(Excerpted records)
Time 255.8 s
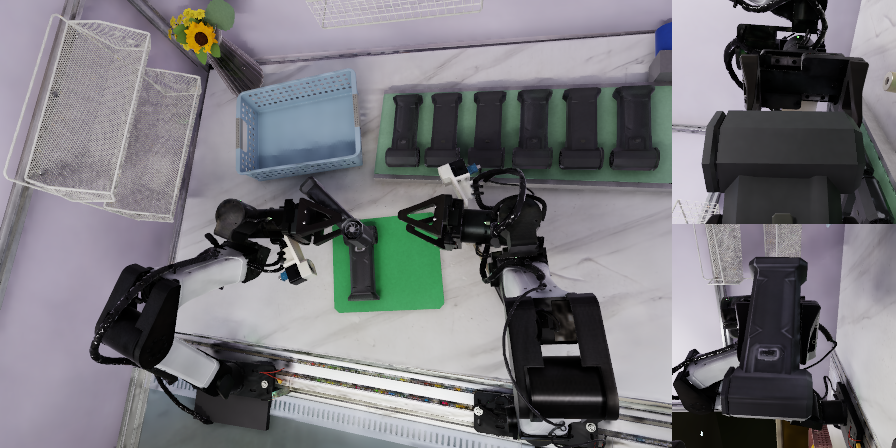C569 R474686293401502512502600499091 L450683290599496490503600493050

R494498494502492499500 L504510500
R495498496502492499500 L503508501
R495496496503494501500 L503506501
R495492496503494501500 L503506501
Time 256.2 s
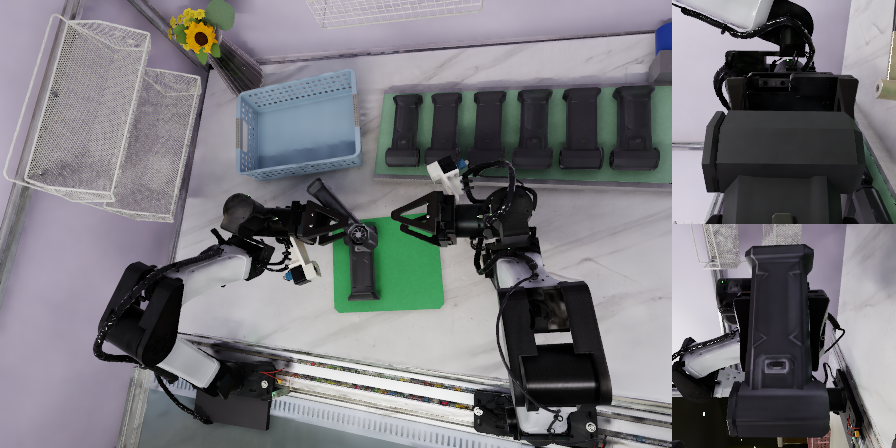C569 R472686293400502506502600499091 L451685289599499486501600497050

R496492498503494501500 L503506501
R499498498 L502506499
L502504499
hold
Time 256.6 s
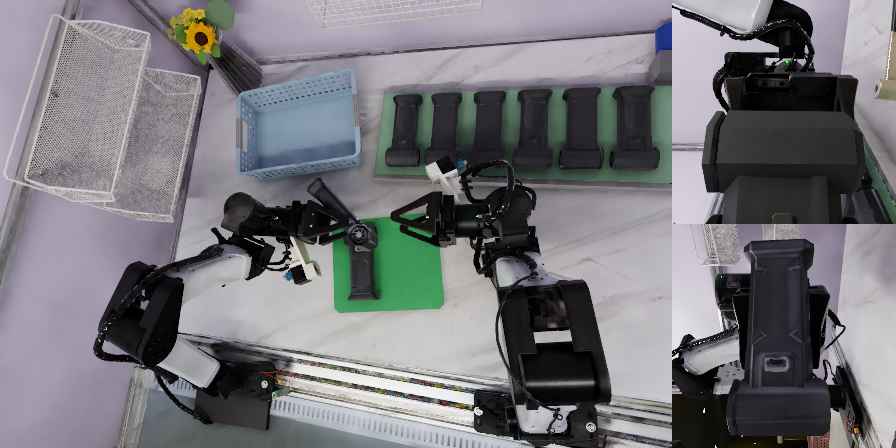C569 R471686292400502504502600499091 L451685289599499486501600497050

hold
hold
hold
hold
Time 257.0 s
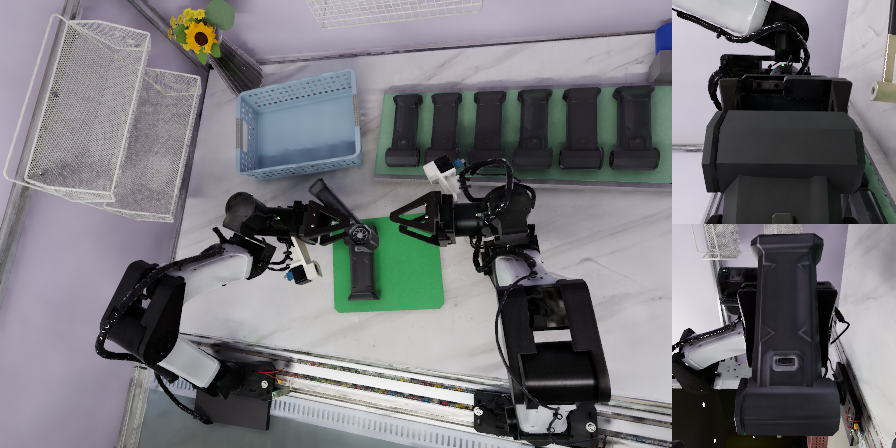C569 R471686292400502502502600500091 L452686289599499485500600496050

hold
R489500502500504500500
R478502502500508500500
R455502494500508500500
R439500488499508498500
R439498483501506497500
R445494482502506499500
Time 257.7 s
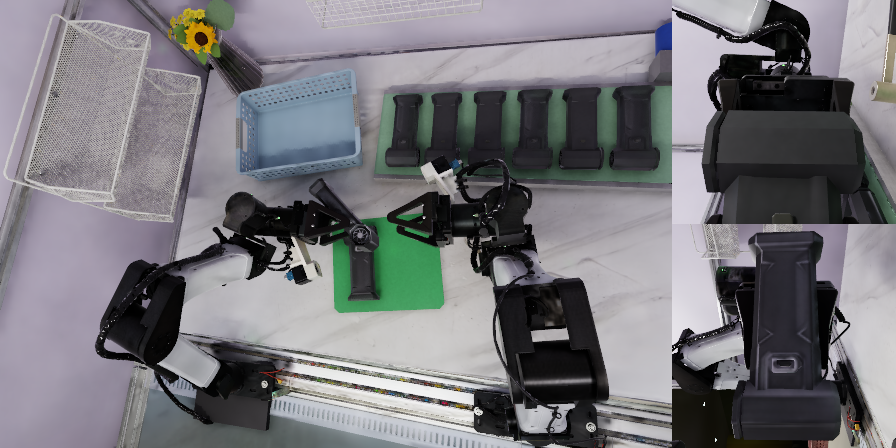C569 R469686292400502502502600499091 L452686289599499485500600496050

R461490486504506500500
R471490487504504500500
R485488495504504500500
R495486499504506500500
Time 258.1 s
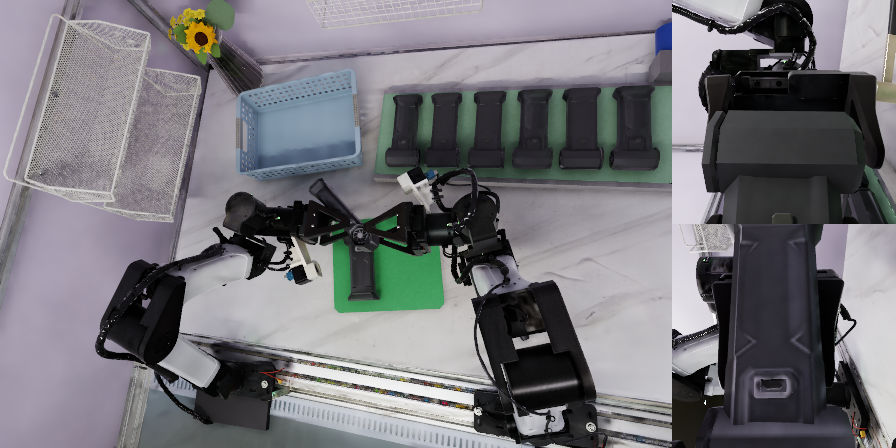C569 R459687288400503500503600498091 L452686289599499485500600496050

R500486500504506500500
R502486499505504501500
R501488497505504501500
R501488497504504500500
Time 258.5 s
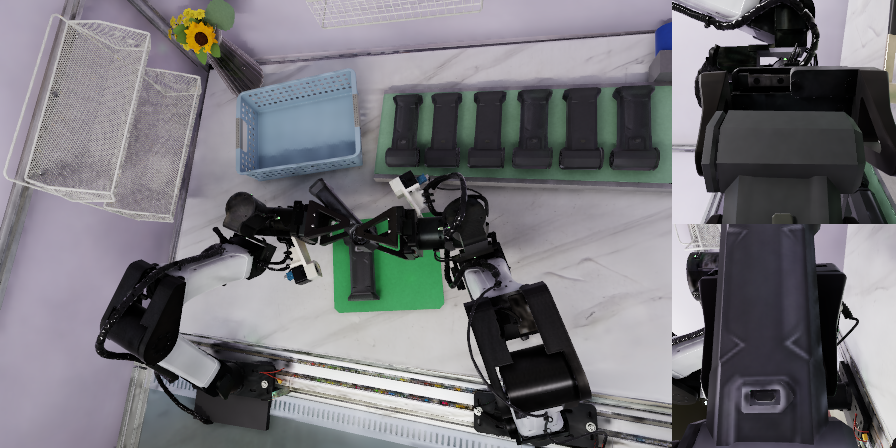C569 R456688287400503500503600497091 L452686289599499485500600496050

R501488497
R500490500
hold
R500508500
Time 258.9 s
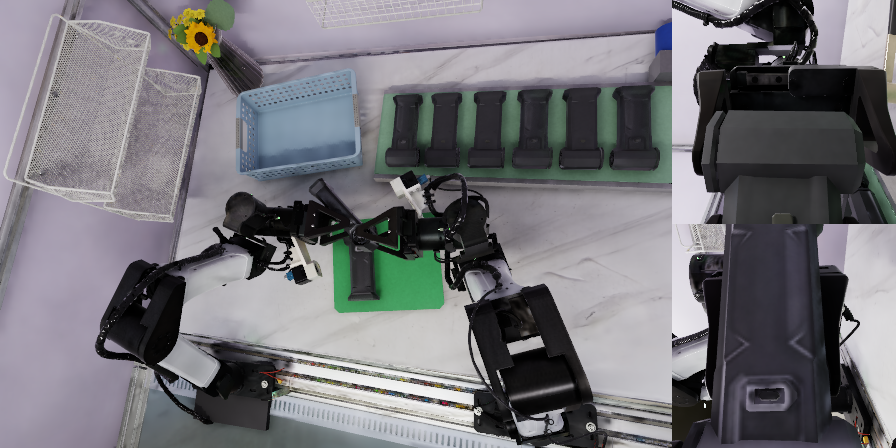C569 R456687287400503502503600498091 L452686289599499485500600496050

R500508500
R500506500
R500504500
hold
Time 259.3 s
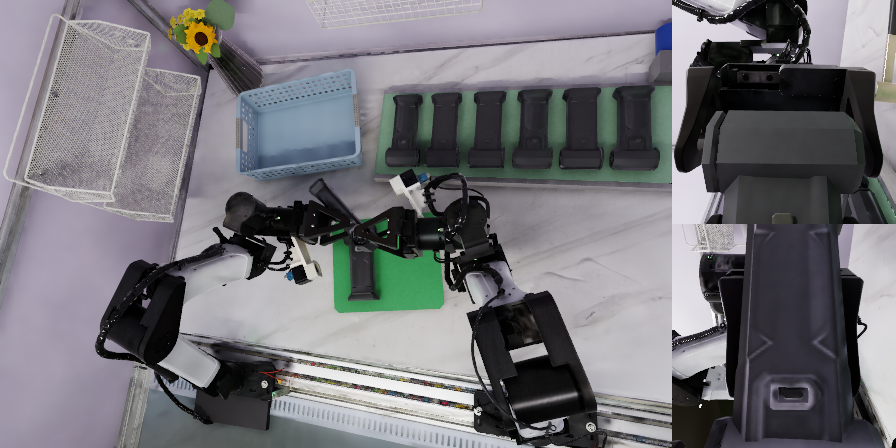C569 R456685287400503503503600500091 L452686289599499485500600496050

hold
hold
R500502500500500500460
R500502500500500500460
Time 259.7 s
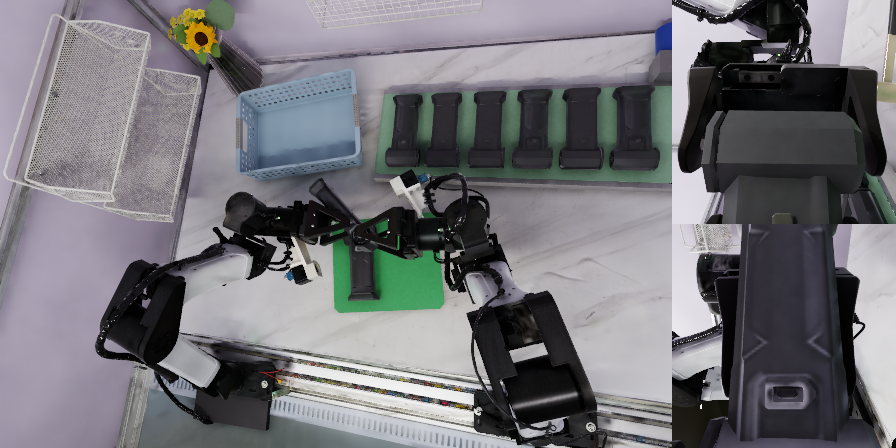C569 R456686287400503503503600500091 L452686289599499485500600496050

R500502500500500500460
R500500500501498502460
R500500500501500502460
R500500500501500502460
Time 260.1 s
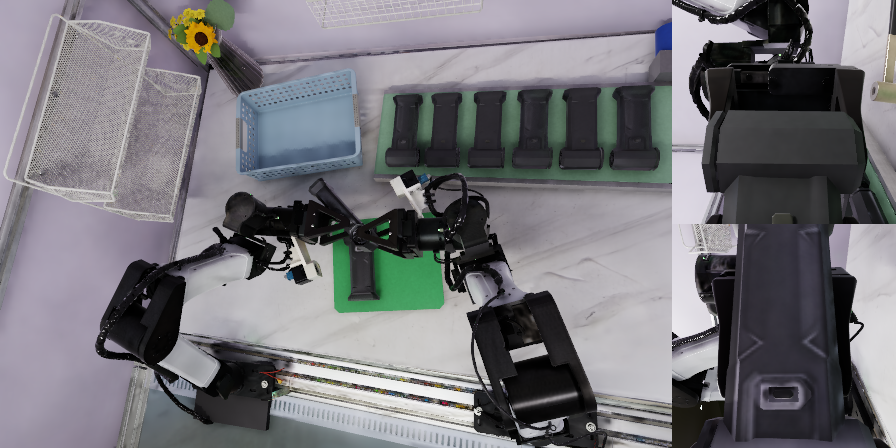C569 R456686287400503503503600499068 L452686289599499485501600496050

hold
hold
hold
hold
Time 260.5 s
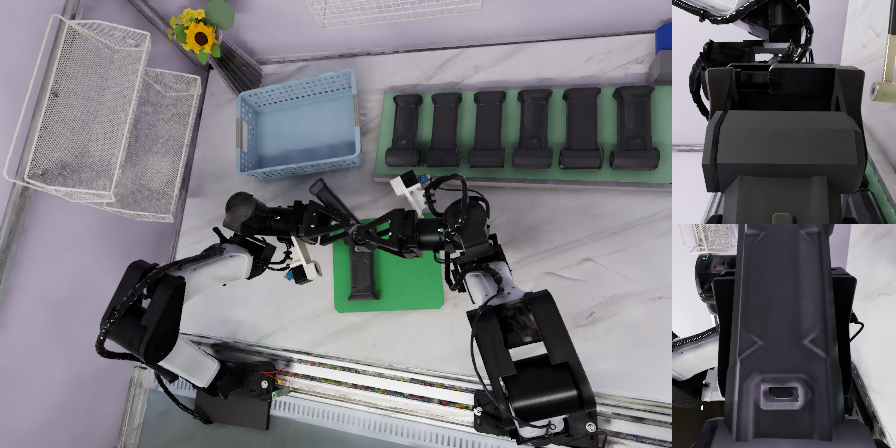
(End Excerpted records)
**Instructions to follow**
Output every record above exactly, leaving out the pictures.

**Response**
Time 255.8 s
C569 R474686293401502512502600499091 L450683290599496490503600493050

R494498494502492499500 L504510500
R495498496502492499500 L503508501
R495496496503494501500 L503506501
R495492496503494501500 L503506501
Time 256.2 s
C569 R472686293400502506502600499091 L451685289599499486501600497050

R496492498503494501500 L503506501
R499498498 L502506499
L502504499
hold
Time 256.6 s
C569 R471686292400502504502600499091 L451685289599499486501600497050

hold
hold
hold
hold
Time 257.0 s
C569 R471686292400502502502600500091 L452686289599499485500600496050

hold
R489500502500504500500
R478502502500508500500
R455502494500508500500
R439500488499508498500
R439498483501506497500
R445494482502506499500
Time 257.7 s
C569 R469686292400502502502600499091 L452686289599499485500600496050

R461490486504506500500
R471490487504504500500
R485488495504504500500
R495486499504506500500
Time 258.1 s
C569 R459687288400503500503600498091 L452686289599499485500600496050

R500486500504506500500
R502486499505504501500
R501488497505504501500
R501488497504504500500
Time 258.5 s
C569 R456688287400503500503600497091 L452686289599499485500600496050

R501488497
R500490500
hold
R500508500
Time 258.9 s
C569 R456687287400503502503600498091 L452686289599499485500600496050

R500508500
R500506500
R500504500
hold
Time 259.3 s
C569 R456685287400503503503600500091 L452686289599499485500600496050

hold
hold
R500502500500500500460
R500502500500500500460
Time 259.7 s
C569 R456686287400503503503600500091 L452686289599499485500600496050

R500502500500500500460
R500500500501498502460
R500500500501500502460
R500500500501500502460
Time 260.1 s
C569 R456686287400503503503600499068 L452686289599499485501600496050

hold
hold
hold
hold
Time 260.5 s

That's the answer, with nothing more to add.